Le ministère des Affaires étrangères déconseille tout déplacement dans les zones frontalières avec le Kirghizistan, le Tadjikistan et l'Afghanistan. Il est en particulier très fortement déconseillé de se déplacer dans les zones montagneuses et frontalières du Kirghizistan et du Tadjikistan. Les déplacements dans la vallée de Ferghana sont néanmoins possibles, à
condition d'éviter zone frontalière avec le Kirghizistan.
En revanche, pas de problème de sécurité sur les sites touristiques comme Samarcande ou Boukhara.
La province du Sourkhandaria, au sud-est, qui était fermée aux touristes
étrangers, semble rouverte, mais soumise à autorisation.

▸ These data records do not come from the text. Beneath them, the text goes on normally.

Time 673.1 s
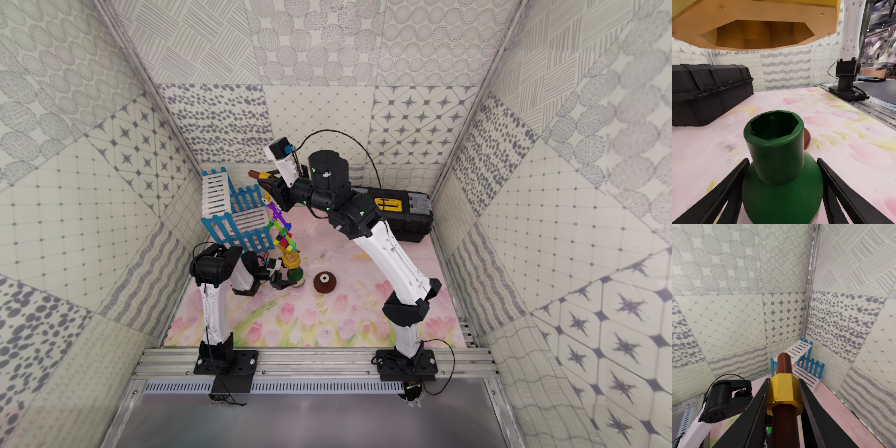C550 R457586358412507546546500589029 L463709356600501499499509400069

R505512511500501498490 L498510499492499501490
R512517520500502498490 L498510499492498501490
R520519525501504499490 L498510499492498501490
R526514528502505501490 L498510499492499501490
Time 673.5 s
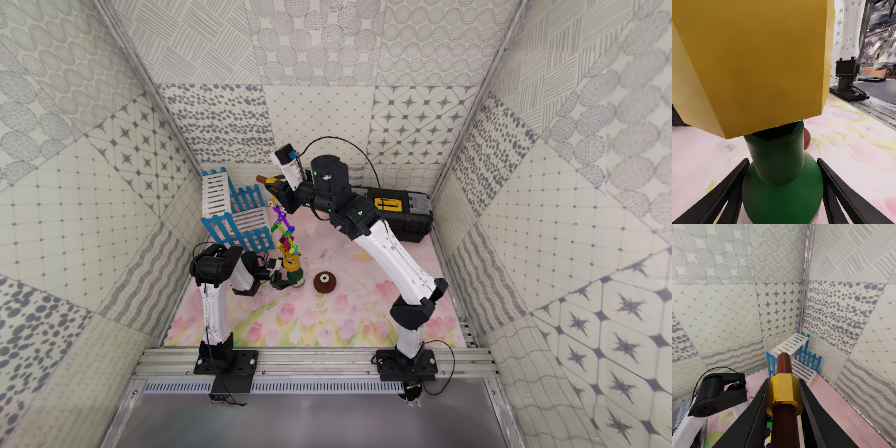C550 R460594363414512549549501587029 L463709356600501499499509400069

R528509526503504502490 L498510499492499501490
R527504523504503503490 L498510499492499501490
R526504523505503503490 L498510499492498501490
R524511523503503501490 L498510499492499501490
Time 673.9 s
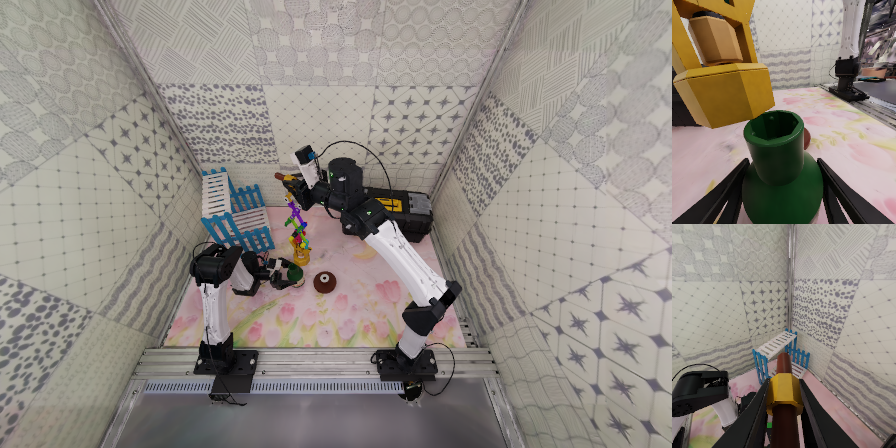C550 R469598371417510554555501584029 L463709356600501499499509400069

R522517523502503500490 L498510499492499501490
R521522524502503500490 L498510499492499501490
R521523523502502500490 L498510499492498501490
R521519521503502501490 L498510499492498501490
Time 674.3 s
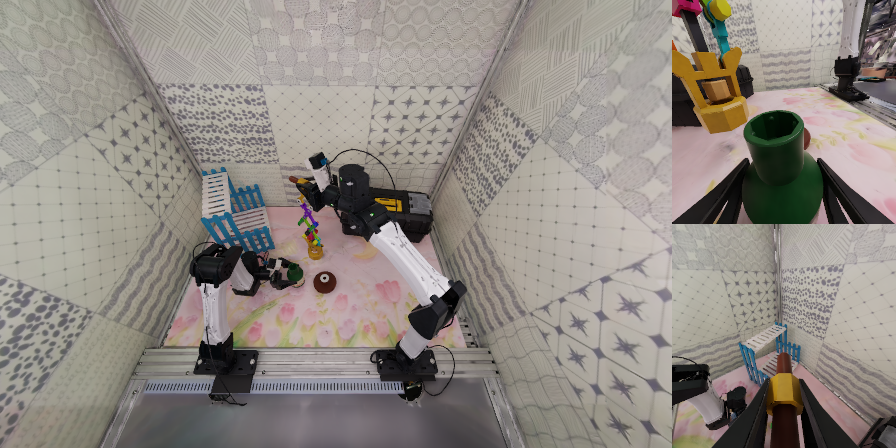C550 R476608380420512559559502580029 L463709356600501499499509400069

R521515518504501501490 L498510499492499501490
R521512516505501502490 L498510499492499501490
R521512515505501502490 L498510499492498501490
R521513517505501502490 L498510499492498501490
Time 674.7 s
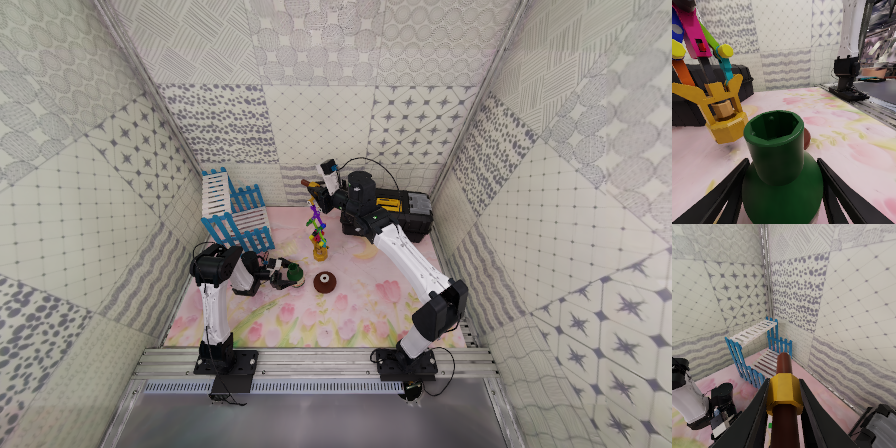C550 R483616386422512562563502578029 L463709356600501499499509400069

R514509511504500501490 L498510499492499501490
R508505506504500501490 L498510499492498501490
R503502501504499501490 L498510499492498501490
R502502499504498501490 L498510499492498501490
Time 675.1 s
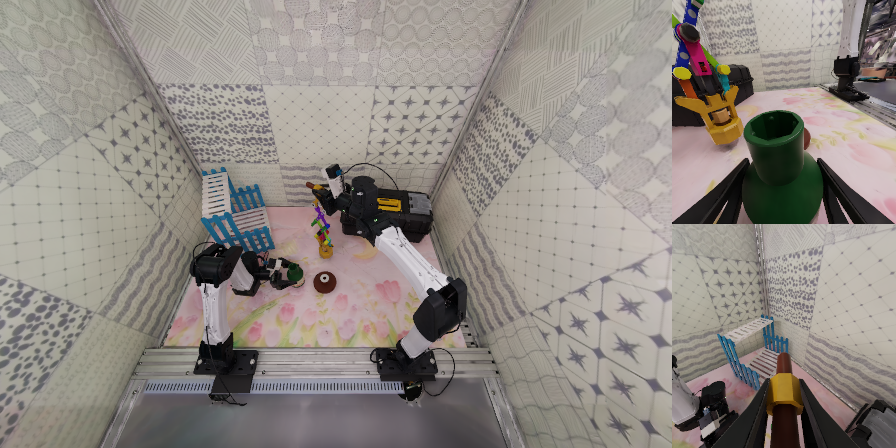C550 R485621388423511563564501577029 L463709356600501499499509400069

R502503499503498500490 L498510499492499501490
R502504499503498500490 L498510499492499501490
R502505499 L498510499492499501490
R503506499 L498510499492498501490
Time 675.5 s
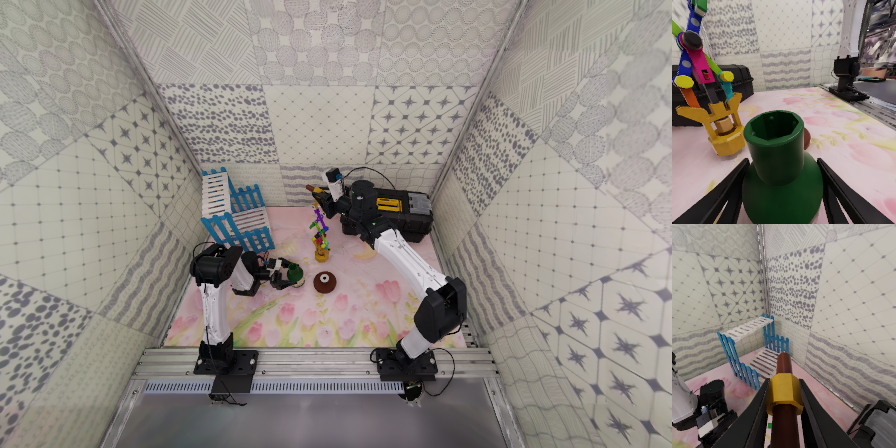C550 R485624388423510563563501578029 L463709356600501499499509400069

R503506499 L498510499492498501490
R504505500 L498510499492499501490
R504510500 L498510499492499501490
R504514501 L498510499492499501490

Pour connaître l'actualité et les dernières recommandations en matière de sécurité, consulter le site du quai d'Orsay.
Voyage
- Transports : le voyage en train est peu recommandé sur la
partie Boukhara-Noukous en particulier la nuit (vols, trafics, agressions),
mais les autres lignes sont sûres. Voyager en bus ne pose aucun problème, et
en général les autres passagers lieront connaissance avec vous très rapidement.

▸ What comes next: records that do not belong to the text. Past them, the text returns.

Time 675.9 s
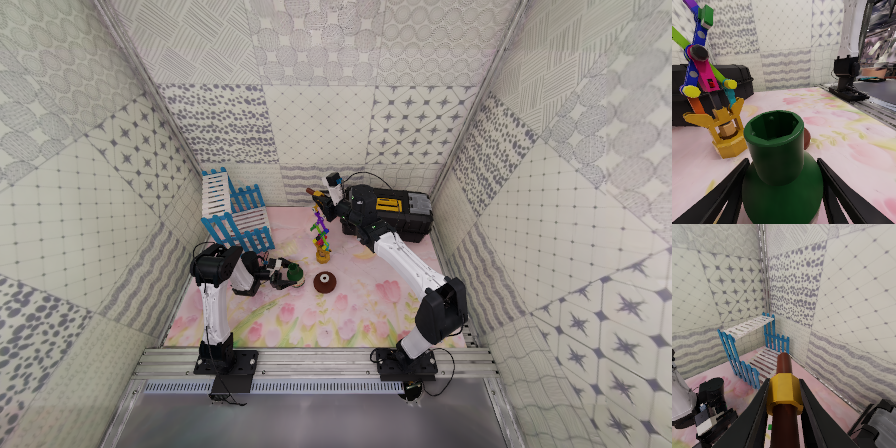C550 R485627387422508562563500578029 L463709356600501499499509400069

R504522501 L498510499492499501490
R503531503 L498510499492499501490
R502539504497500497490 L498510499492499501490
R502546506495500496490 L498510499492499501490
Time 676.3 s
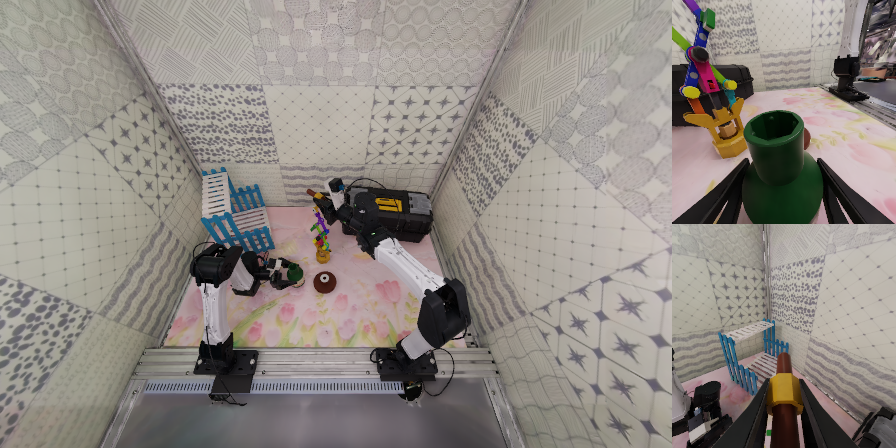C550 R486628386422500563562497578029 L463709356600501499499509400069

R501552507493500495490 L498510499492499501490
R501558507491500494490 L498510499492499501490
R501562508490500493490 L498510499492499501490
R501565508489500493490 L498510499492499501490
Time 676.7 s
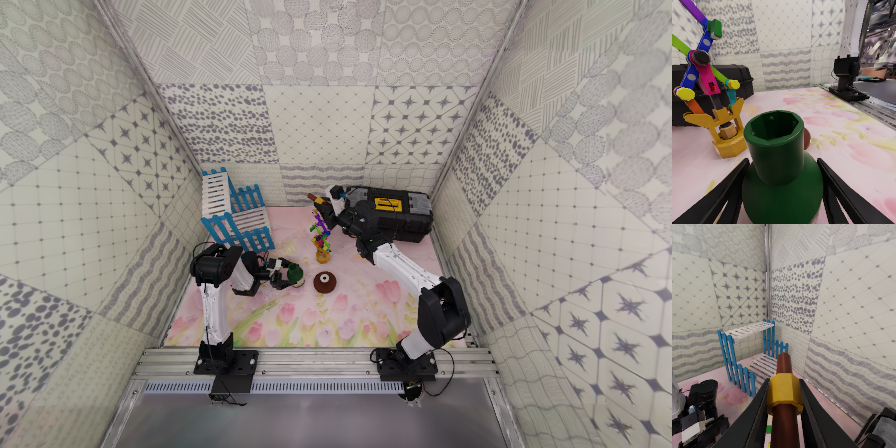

Il arrive que certains deviennent désagréables s’ils abusent de la vodka, mais
rarement agressifs, et les autres passagers se chargent de le mettre à l’écart.
Les taxis affrétés via les hôtels ou B & B sont sûrs, ainsi que ceux que vous
prendrez dans les points de rassemblement de taxis.

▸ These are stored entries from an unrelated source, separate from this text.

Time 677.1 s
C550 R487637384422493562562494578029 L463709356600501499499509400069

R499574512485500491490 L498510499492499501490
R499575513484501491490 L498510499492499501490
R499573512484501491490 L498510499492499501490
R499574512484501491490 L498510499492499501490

- Voyager de nuit : prendre des bus ou des taxis la nuit est un moyen
pratique de faire des étapes compte tenu de la durée des trajets. La sécurité
est quasi totale : tout le monde dort. Dans les villes, l’éclairage est
inexistant dans certaines zones. En les évitant, vous éviterez aussi de rencontrer
des rôdeurs avinés ou de tomber dans un trou ou une bouche d’égout. La tradition
de vie nocturne en Ouzbékistan est très faible, et mis à part les quartiers
des restaurants et boîtes de nuit, le reste de la ville est désert et obscur
dès la tombée de la nuit.
- Voyager seule : mis à part les traditions musulmanes qui
laissent la femme un peu à l’écart, voyager seule ne pose pas de problème majeur.
Dans les transports locaux, asseyez-vous de préférence près d’une femme et tâchez
de nouer contact. Les hommes restent polis, mais la femme occidentale est souvent
considérée comme « facile » et a priori d’autant plus conciliante
qu’elle voyage seule, et qu'elle est donc non mariée.
Argent et objets de valeur
Compte tenu de la difficulté à trouver des distributeurs bancaires hors de
Tachkent, il faudra systématiquement passer par la NBU (New Bank of Uzbekistan)
pour faire usage de la carte de paiement ou de chèques de voyage. Demandez des
petites coupures (100 ou 200 soums).
Compte tenu des faibles chances
de se faire voler ou braquer, il est possible de se déplacer avec sur soi l’intégralité
de la somme prévue pour le voyage, à condition qu’elle soit bien répartie
et cachée dans les vêtements et les bagages. Là encore, c’est la police qui
cherchera à trouver les dollars ou les euros et à les confisquer ou à les escamoter.
Il est conseillé de ne porter ni bijoux, ni montre apparente. Les hôtels disposent
de coffres dans les chambres ou à la réception.